Lothar de Maizière Lothar de Maizière: Mit Sarkasmus gegen Kohl und Merkel
Berlin - Irgendwann ist er doch noch angekommen – im Westen. Die Anwaltssozietät, der Lothar de Maizière angehört, hat ihren Sitz dort, wo Berlin nicht westlicher sein könnte: Am Kurfürstendamm. Und dennoch weiß der erste und letzte demokratisch gewählte Ministerpräsident des untergegangenen deutschen Staates: „Ich kriege die DDR nicht mehr aus dem Anzug geschüttelt, und das will ich auch nicht.“ Ebenso wenig mag er Rummel um seine Person. Deswegen ist de Maizière rechtzeitig vor seinem 75. Geburtstag am heutigen Montag verreist.
Spross einer Hugenottenfamilie
Ein ungleiches Gespann waren sie und in ihrer Unterschiedlichkeit die passenden Repräsentanten ihrer Teilstaaten im Prozess der deutschen Einheit: Hier der kleine, schmächtige Mann aus Ost-Berlin, dort der übergewichtige Kraftmensch aus Bonn. In der Satiresendung „Hallo Deutschland“ bekam die Gummipuppe Lothar de Maizière regelmäßig von der Puppe Helmut Kohl eins über den Schädel gezogen. Bis heute gibt es Menschen, die diese Darstellung für nur geringfügig übertrieben halten.
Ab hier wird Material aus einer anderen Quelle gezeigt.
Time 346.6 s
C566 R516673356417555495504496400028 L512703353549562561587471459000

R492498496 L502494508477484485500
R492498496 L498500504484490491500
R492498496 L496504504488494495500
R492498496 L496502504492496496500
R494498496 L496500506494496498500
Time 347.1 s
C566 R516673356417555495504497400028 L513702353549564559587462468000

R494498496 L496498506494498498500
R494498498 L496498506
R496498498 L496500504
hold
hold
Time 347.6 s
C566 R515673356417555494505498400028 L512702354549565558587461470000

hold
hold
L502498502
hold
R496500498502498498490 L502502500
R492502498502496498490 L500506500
Seit 1956 hat der Spross einer alten Hugenottenfamilie (zu der auch Innenminister Thomas de Maizière zählt) der Ost-CDU angehört, war aber, wie er immer wieder betont hat, „nicht einmal Kassierer“. Engagiert hat sich er sich in der evangelischen Kirche. Jene Zeiten, die in der DDR das Unterste zu Oberst gekehrt haben, stülpten auch sein Leben um: Der Mann, der wegen einer Nervenentzündung seinen Beruf als Bratschist aufgeben musste, wurde Vorsitzender der Ost-CDU.
Er führte sie in das „Bündnis für Deutschland“ mit der westlichen Schwesterpartei, gewann – damals überraschend – die erste freie Wahl zur Volkskammer und wurde zum Ministerpräsidenten gewählt. Seine Amtszeit dauerte nicht einmal ein halbes Jahr. Am 3. Oktober 1990 ging mit dem Land auch seine Regierung in der Bundesrepublik auf.
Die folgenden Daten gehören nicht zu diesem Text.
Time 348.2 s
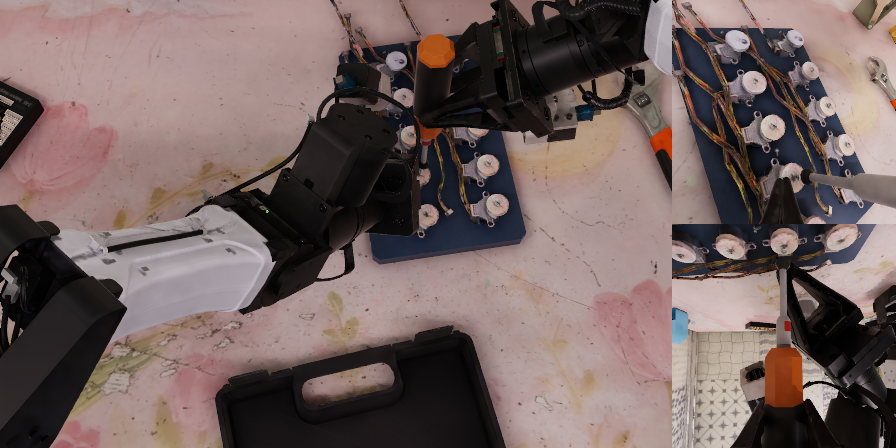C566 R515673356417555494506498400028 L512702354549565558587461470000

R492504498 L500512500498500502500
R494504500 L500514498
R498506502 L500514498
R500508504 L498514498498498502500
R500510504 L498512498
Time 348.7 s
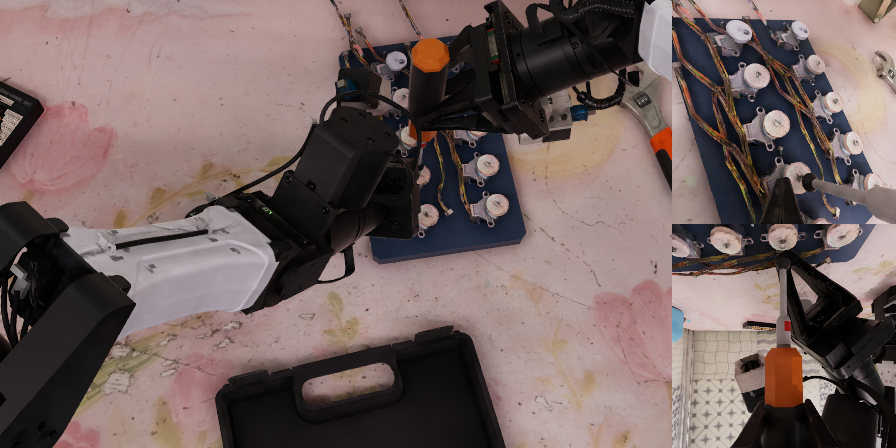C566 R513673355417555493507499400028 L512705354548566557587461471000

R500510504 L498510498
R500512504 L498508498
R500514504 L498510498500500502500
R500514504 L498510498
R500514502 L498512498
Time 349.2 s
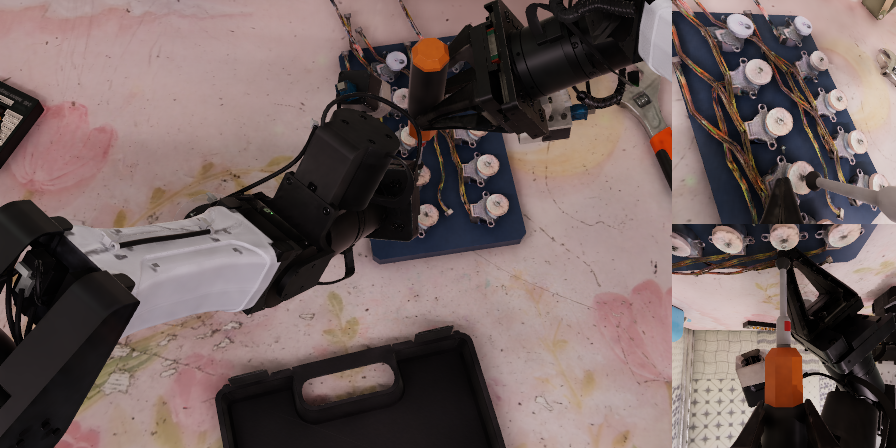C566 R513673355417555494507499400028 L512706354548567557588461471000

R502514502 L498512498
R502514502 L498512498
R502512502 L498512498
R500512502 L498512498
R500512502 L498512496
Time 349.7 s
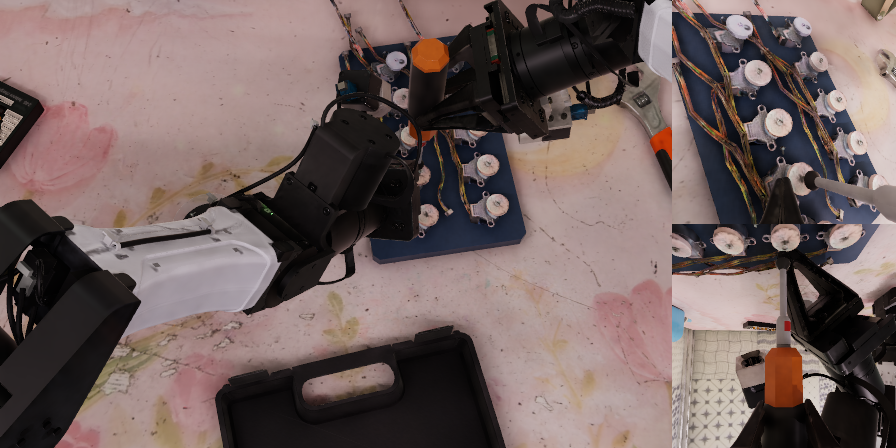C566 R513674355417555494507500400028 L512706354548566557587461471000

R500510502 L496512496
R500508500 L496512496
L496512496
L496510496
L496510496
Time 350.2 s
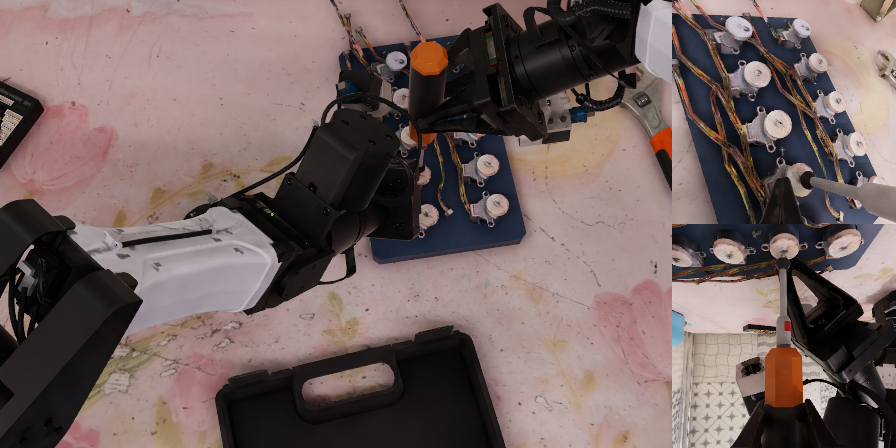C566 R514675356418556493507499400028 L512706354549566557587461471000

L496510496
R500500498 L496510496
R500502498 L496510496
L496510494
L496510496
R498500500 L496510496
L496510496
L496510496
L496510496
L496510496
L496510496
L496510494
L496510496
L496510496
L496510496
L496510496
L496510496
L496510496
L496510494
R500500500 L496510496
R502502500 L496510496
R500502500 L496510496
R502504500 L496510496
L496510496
Wie viele Zeitgenossen, die einen ähnlichen Weg gingen, musste Lothar de Maizière mit dem Vorwurf herumschlagen, Mitarbeiter der Stasi gewesen zu sein. In einer Akte tauchte er als „IM Czernie“ auf. Als Anwalt hatte er mit den „Organen“ der DDR zu tun, aber Mitarbeiter sei er nie gewesen, betonte er. Außerdem: Andernfalls hätte er dafür gesorgt, dass der Name, dem eines Pianisten aus dem 19. Jahrhundert nachempfunden, wenigstens richtig geschrieben worden wäre – mit „y“.
Aber die Debatte machte ihn mürbe. Der Vater dreier Töchter zog sich aus seinen Ämtern in Regierung und CDU zurück. Er schrieb seine Erinnerungen über die Wiedervereinigung, die ein wenig von denen Helmut Kohls abwichen. Er praktizierte wieder als Anwalt, zunächst am Ostberliner Kupfergraben, nahe der Wohnung seiner ehemaligen stellvertretenden Regierungssprecherin: Angela Merkel.
Im Lauf der Jahre wurde er als „elder statesman“ wieder politisch aktiv. Etwa im „Petersburger Dialog“, ein gesellschaftlich-politischer Zusammenschluss zur Verständigung mit Russland. Doch durch seine Ablehnung von Sanktionen gegen Moskau zeigte er der Bundesregierung wohl zu viel Verständnis. Ex-Kanzleramtsminister Pofalla soll ihn als Vorsitzenden ablösen. Gefragt, was es ihm bedeute, das Merkels Regierung sich gegen ihn stelle, antwortete er: „Ich weiß nicht, ob das bei der Fülle ihrer Aufgaben in der ganzen Breite zu ihr gedrungen ist.“ Sarkasmus hat ihm schon im Umgang mit Helmut Kohl geholfen.